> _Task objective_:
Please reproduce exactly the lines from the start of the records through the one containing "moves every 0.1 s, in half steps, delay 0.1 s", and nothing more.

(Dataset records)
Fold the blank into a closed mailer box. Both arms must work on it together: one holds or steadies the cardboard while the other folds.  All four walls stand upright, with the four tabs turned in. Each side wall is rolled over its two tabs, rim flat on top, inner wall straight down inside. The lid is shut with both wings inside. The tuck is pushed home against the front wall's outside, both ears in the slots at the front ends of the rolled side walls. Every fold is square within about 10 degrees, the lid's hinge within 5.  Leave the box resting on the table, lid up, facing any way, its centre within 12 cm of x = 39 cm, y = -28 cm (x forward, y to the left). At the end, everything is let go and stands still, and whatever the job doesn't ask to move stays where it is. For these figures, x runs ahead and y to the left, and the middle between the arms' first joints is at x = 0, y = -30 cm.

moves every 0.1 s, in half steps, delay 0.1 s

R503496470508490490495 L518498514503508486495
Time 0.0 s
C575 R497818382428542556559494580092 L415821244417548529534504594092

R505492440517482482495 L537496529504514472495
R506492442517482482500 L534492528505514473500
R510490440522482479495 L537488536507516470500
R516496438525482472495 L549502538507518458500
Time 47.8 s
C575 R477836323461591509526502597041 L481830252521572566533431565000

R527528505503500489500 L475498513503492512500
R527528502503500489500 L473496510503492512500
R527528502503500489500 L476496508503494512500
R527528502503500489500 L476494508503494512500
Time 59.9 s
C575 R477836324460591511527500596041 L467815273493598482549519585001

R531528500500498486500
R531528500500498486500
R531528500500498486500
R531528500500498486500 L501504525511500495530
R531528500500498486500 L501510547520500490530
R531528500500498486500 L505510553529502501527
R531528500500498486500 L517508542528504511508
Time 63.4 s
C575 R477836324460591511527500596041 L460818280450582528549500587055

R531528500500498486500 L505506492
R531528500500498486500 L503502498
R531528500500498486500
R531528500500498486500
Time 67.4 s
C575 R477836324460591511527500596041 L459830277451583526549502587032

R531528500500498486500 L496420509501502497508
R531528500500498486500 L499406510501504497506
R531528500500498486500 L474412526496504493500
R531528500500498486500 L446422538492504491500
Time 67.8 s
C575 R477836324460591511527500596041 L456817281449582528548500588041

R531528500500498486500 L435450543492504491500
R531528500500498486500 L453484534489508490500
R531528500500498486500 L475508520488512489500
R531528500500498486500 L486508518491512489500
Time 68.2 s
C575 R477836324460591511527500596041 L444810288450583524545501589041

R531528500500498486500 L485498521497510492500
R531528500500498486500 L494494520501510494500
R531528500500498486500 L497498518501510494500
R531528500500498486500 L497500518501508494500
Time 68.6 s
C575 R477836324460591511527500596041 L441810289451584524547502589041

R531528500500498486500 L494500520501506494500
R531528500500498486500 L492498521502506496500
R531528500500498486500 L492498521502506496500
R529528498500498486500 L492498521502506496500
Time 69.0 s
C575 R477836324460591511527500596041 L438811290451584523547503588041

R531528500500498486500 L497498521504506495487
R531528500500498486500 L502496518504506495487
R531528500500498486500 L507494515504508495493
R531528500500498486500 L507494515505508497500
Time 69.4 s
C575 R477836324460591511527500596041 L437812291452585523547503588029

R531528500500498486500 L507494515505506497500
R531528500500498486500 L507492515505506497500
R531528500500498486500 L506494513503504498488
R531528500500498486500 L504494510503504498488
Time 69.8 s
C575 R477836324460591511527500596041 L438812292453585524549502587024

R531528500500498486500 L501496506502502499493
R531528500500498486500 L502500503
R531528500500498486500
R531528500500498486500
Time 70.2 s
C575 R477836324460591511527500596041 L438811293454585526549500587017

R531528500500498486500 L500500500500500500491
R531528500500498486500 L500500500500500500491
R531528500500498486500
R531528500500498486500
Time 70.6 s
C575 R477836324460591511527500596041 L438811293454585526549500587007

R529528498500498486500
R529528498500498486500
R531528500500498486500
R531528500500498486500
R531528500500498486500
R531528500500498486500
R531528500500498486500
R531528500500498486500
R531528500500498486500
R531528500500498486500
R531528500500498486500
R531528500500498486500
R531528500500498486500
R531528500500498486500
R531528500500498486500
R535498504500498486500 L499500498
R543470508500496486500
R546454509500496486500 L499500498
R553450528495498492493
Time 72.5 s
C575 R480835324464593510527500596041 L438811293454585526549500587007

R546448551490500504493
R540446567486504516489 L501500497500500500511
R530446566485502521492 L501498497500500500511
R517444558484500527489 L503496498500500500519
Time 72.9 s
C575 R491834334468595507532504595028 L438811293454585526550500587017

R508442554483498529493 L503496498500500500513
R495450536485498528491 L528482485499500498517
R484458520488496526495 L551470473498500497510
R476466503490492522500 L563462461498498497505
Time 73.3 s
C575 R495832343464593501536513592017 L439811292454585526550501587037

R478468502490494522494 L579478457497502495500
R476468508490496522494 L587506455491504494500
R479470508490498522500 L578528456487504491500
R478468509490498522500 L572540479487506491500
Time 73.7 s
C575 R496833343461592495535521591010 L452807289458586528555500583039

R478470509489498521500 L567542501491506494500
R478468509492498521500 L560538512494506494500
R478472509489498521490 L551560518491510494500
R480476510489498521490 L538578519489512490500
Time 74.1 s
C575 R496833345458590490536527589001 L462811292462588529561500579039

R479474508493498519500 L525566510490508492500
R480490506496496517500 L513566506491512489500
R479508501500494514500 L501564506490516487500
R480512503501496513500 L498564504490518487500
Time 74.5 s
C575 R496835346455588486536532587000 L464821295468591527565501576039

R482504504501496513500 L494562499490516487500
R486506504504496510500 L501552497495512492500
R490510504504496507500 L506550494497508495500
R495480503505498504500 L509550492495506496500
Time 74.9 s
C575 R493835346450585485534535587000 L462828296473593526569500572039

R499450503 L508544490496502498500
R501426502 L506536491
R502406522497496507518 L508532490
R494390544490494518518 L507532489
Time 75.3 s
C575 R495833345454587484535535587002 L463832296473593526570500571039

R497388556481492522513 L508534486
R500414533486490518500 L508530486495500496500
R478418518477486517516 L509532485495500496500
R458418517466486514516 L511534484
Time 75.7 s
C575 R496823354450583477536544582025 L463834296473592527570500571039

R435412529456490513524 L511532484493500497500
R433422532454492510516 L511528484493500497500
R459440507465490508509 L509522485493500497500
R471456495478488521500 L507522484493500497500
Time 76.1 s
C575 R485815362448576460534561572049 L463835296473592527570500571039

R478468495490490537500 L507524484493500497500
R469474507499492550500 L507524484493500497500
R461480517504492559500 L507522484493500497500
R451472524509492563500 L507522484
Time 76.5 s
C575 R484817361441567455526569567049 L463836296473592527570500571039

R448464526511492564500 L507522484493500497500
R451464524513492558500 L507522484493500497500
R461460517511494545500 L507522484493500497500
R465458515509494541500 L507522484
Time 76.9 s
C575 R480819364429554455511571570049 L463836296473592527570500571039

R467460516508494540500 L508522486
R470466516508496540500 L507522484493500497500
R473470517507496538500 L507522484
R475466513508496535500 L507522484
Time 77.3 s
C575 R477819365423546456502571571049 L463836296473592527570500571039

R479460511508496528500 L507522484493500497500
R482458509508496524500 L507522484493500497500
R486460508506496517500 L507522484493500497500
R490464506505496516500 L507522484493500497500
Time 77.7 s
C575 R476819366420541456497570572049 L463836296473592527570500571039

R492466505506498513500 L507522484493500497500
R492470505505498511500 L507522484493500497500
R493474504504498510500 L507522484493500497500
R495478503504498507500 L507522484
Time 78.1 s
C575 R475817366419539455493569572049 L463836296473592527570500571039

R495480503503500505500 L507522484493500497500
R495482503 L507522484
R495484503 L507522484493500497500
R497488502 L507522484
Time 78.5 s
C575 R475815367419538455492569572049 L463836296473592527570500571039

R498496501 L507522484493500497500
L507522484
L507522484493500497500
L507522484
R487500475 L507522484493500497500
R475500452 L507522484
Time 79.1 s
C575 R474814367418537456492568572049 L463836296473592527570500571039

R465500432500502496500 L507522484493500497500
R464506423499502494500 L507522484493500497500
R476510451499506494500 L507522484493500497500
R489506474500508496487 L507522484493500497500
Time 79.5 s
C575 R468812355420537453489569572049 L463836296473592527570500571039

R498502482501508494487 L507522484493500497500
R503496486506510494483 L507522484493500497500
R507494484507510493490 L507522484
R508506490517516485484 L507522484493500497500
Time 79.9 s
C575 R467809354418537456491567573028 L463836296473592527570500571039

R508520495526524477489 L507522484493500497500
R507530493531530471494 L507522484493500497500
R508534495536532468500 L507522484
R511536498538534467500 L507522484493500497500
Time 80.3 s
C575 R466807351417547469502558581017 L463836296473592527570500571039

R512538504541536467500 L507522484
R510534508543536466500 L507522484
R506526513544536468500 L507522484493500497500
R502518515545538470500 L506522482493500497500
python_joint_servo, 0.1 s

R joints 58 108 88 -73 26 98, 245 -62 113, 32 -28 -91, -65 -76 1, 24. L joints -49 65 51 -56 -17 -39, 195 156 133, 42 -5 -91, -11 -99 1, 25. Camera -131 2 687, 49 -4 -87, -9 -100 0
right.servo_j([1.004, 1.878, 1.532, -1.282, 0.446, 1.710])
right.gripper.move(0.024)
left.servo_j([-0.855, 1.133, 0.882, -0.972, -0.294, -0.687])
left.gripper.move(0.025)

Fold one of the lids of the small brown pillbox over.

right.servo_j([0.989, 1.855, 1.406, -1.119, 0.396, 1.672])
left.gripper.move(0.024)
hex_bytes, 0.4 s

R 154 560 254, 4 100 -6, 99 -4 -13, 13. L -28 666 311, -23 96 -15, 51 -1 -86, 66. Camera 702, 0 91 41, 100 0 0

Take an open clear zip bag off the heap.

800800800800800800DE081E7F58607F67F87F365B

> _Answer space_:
Fold the blank into a closed mailer box. Both arms must work on it together: one holds or steadies the cardboard while the other folds.  All four walls stand upright, with the four tabs turned in. Each side wall is rolled over its two tabs, rim flat on top, inner wall straight down inside. The lid is shut with both wings inside. The tuck is pushed home against the front wall's outside, both ears in the slots at the front ends of the rolled side walls. Every fold is square within about 10 degrees, the lid's hinge within 5.  Leave the box resting on the table, lid up, facing any way, its centre within 12 cm of x = 39 cm, y = -28 cm (x forward, y to the left). At the end, everything is let go and stands still, and whatever the job doesn't ask to move stays where it is. For these figures, x runs ahead and y to the left, and the middle between the arms' first joints is at x = 0, y = -30 cm.

moves every 0.1 s, in half steps, delay 0.1 s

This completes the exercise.